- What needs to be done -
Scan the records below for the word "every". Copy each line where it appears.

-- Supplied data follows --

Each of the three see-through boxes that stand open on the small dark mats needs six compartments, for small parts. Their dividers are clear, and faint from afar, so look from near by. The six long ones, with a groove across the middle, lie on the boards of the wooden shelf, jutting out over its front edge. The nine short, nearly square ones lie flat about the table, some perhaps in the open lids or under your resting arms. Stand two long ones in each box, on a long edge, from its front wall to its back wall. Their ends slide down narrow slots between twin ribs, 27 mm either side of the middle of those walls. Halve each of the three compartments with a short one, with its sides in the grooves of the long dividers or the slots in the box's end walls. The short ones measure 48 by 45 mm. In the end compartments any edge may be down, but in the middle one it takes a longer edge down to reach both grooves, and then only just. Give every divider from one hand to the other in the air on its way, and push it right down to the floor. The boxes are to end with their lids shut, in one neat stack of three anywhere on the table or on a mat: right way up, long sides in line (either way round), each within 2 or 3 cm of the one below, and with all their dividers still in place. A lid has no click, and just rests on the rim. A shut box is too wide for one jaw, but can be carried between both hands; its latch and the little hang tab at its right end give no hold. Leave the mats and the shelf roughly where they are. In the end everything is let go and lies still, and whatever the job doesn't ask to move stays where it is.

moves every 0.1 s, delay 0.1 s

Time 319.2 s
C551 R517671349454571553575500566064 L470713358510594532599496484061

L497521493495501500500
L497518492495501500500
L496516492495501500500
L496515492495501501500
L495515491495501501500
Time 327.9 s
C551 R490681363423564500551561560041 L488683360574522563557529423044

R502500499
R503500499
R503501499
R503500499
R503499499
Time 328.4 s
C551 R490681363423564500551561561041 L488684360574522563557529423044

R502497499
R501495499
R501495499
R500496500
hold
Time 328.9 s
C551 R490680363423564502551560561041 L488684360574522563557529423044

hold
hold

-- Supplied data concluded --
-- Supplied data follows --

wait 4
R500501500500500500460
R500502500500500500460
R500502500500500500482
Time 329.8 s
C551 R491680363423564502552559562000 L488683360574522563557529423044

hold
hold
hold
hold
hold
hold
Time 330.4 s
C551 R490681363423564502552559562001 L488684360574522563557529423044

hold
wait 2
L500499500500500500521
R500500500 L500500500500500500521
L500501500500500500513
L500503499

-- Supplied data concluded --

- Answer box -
Each of the three see-through boxes that stand open on the small dark mats needs six compartments, for small parts. Their dividers are clear, and faint from afar, so look from near by. The six long ones, with a groove across the middle, lie on the boards of the wooden shelf, jutting out over its front edge. The nine short, nearly square ones lie flat about the table, some perhaps in the open lids or under your resting arms. Stand two long ones in each box, on a long edge, from its front wall to its back wall. Their ends slide down narrow slots between twin ribs, 27 mm either side of the middle of those walls. Halve each of the three compartments with a short one, with its sides in the grooves of the long dividers or the slots in the box's end walls. The short ones measure 48 by 45 mm. In the end compartments any edge may be down, but in the middle one it takes a longer edge down to reach both grooves, and then only just. Give every divider from one hand to the other in the air on its way, and push it right down to the floor. The boxes are to end with their lids shut, in one neat stack of three anywhere on the table or on a mat: right way up, long sides in line (either way round), each within 2 or 3 cm of the one below, and with all their dividers still in place. A lid has no click, and just rests on the rim. A shut box is too wide for one jaw, but can be carried between both hands; its latch and the little hang tab at its right end give no hold. Leave the mats and the shelf roughly where they are. In the end everything is let go and lies still, and whatever the job doesn't ask to move stays where it is.
moves every 0.1 s, delay 0.1 s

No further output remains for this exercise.